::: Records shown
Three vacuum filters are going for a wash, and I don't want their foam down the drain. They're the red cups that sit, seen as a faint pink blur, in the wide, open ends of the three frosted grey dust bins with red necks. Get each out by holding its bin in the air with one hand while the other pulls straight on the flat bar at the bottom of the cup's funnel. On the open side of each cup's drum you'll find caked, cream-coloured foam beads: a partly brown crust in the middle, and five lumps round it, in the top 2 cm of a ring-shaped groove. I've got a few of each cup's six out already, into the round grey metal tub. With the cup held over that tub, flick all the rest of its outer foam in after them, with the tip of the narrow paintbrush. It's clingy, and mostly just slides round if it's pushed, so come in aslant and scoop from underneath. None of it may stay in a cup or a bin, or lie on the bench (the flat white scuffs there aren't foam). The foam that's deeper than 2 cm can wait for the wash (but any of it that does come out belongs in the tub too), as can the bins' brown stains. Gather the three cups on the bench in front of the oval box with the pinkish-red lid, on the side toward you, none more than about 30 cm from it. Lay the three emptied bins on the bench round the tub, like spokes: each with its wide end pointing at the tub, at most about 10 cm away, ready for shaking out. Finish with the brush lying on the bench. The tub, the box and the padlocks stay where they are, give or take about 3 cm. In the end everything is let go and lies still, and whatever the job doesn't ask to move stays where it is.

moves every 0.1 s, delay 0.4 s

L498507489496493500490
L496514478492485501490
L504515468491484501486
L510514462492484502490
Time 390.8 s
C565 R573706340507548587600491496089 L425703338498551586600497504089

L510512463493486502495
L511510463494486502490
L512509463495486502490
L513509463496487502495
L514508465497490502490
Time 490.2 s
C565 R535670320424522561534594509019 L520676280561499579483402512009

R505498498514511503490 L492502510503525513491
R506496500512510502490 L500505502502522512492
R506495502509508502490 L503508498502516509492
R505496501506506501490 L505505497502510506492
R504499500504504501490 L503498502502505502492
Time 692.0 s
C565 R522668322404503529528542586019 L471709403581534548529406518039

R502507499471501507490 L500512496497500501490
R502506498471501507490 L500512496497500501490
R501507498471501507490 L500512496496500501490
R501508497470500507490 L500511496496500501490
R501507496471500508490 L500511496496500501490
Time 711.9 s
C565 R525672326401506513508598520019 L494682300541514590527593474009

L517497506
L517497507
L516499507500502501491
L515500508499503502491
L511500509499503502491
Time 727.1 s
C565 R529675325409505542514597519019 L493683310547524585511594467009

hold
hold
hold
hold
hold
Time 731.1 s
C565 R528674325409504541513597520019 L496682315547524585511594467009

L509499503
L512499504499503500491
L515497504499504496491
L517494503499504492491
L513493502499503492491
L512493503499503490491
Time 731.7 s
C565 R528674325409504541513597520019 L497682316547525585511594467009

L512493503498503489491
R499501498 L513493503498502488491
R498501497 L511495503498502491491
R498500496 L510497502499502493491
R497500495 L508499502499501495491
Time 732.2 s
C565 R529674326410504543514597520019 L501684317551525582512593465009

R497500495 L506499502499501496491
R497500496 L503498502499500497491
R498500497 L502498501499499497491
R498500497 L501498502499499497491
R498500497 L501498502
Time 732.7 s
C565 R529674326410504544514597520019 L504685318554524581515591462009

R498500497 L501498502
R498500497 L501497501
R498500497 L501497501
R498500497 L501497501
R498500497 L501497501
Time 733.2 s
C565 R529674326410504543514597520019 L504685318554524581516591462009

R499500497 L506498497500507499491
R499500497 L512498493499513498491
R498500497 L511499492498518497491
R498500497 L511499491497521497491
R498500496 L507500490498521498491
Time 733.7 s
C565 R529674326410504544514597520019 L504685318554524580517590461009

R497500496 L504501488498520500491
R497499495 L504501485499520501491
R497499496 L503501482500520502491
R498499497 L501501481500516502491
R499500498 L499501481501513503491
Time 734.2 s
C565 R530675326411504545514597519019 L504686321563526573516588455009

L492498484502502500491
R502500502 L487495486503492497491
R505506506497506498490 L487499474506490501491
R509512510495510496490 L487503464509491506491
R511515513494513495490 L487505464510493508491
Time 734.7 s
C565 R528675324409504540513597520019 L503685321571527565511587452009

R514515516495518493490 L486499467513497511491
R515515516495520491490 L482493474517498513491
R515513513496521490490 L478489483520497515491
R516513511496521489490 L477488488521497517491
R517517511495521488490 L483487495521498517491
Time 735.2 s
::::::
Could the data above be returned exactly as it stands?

Three vacuum filters are going for a wash, and I don't want their foam down the drain. They're the red cups that sit, seen as a faint pink blur, in the wide, open ends of the three frosted grey dust bins with red necks. Get each out by holding its bin in the air with one hand while the other pulls straight on the flat bar at the bottom of the cup's funnel. On the open side of each cup's drum you'll find caked, cream-coloured foam beads: a partly brown crust in the middle, and five lumps round it, in the top 2 cm of a ring-shaped groove. I've got a few of each cup's six out already, into the round grey metal tub. With the cup held over that tub, flick all the rest of its outer foam in after them, with the tip of the narrow paintbrush. It's clingy, and mostly just slides round if it's pushed, so come in aslant and scoop from underneath. None of it may stay in a cup or a bin, or lie on the bench (the flat white scuffs there aren't foam). The foam that's deeper than 2 cm can wait for the wash (but any of it that does come out belongs in the tub too), as can the bins' brown stains. Gather the three cups on the bench in front of the oval box with the pinkish-red lid, on the side toward you, none more than about 30 cm from it. Lay the three emptied bins on the bench round the tub, like spokes: each with its wide end pointing at the tub, at most about 10 cm away, ready for shaking out. Finish with the brush lying on the bench. The tub, the box and the padlocks stay where they are, give or take about 3 cm. In the end everything is let go and lies still, and whatever the job doesn't ask to move stays where it is.

moves every 0.1 s, delay 0.4 s

L498507489496493500490
L496514478492485501490
L504515468491484501486
L510514462492484502490
Time 390.8 s
C565 R573706340507548587600491496089 L425703338498551586600497504089

L510512463493486502495
L511510463494486502490
L512509463495486502490
L513509463496487502495
L514508465497490502490
Time 490.2 s
C565 R535670320424522561534594509019 L520676280561499579483402512009

R505498498514511503490 L492502510503525513491
R506496500512510502490 L500505502502522512492
R506495502509508502490 L503508498502516509492
R505496501506506501490 L505505497502510506492
R504499500504504501490 L503498502502505502492
Time 692.0 s
C565 R522668322404503529528542586019 L471709403581534548529406518039

R502507499471501507490 L500512496497500501490
R502506498471501507490 L500512496497500501490
R501507498471501507490 L500512496496500501490
R501508497470500507490 L500511496496500501490
R501507496471500508490 L500511496496500501490
Time 711.9 s
C565 R525672326401506513508598520019 L494682300541514590527593474009

L517497506
L517497507
L516499507500502501491
L515500508499503502491
L511500509499503502491
Time 727.1 s
C565 R529675325409505542514597519019 L493683310547524585511594467009

hold
hold
hold
hold
hold
Time 731.1 s
C565 R528674325409504541513597520019 L496682315547524585511594467009

L509499503
L512499504499503500491
L515497504499504496491
L517494503499504492491
L513493502499503492491
L512493503499503490491
Time 731.7 s
C565 R528674325409504541513597520019 L497682316547525585511594467009

L512493503498503489491
R499501498 L513493503498502488491
R498501497 L511495503498502491491
R498500496 L510497502499502493491
R497500495 L508499502499501495491
Time 732.2 s
C565 R529674326410504543514597520019 L501684317551525582512593465009

R497500495 L506499502499501496491
R497500496 L503498502499500497491
R498500497 L502498501499499497491
R498500497 L501498502499499497491
R498500497 L501498502
Time 732.7 s
C565 R529674326410504544514597520019 L504685318554524581515591462009

R498500497 L501498502
R498500497 L501497501
R498500497 L501497501
R498500497 L501497501
R498500497 L501497501
Time 733.2 s
C565 R529674326410504543514597520019 L504685318554524581516591462009

R499500497 L506498497500507499491
R499500497 L512498493499513498491
R498500497 L511499492498518497491
R498500497 L511499491497521497491
R498500496 L507500490498521498491
Time 733.7 s
C565 R529674326410504544514597520019 L504685318554524580517590461009

R497500496 L504501488498520500491
R497499495 L504501485499520501491
R497499496 L503501482500520502491
R498499497 L501501481500516502491
R499500498 L499501481501513503491
Time 734.2 s
C565 R530675326411504545514597519019 L504686321563526573516588455009

L492498484502502500491
R502500502 L487495486503492497491
R505506506497506498490 L487499474506490501491
R509512510495510496490 L487503464509491506491
R511515513494513495490 L487505464510493508491
Time 734.7 s
C565 R528675324409504540513597520019 L503685321571527565511587452009

R514515516495518493490 L486499467513497511491
R515515516495520491490 L482493474517498513491
R515513513496521490490 L478489483520497515491
R516513511496521489490 L477488488521497517491
R517517511495521488490 L483487495521498517491
Time 735.2 s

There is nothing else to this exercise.